Mr Squires said he believed the strong showing of the Greens and other parties with a platform on climate change in the recent Federal election was a result of voters seeing the impact of climate change in their local areas.
“What the science has been telling us is that things are going to get a lot worse,” he said. “People see the floods and the fires as being symptomatic of it. They are looking around and saying ‘is this the world we want to live in? Is it really worth it?’
“The election has shown that there is a significant growth in awareness of these issues. But many of the future costs of this are not yet priced in by consumers and the market.”

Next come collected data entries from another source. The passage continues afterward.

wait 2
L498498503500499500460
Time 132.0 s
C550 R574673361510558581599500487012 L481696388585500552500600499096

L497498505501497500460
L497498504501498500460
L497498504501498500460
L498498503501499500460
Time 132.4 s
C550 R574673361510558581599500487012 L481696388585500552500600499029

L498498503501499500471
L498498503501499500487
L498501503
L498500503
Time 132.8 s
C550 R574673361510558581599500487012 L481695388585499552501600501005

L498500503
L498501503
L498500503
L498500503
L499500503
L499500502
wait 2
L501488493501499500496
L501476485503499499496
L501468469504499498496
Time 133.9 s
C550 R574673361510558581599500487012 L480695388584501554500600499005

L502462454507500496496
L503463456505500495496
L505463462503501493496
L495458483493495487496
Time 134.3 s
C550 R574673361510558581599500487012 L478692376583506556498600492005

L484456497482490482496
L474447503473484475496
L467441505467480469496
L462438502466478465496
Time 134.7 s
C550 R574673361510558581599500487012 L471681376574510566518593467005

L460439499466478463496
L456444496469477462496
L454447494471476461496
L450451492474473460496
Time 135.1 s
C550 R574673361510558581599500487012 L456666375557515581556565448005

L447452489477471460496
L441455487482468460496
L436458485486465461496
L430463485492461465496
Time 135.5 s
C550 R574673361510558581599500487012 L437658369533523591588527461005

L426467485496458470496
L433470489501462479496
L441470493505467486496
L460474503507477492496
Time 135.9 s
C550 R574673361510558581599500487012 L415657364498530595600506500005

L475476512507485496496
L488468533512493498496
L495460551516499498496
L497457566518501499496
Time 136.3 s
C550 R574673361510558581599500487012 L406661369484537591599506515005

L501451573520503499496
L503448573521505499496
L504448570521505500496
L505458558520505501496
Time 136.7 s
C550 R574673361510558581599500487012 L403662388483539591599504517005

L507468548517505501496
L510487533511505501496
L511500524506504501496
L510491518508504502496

Squires said NGS’ policies on decarbonising its investment portfolio were as a result of many years of taking an active view on climate change and ESG issues.
“It’s been a long time coming. It is not new,” he said.
“We started off, like many funds do, with this engagement mindset. Supporting the UN Principles of Responsible Investment and working with industry bodies like the Australian Council of Superannuation Investors (ASCI).
“But now we have invested significantly in internal resources. We’ve got phenomenal people in our business including a number of PhDs and engineers who are giving us deep domain expertise and who can really dig deep in this complicated area and help solve some of the big questions we have around decarbonisation.”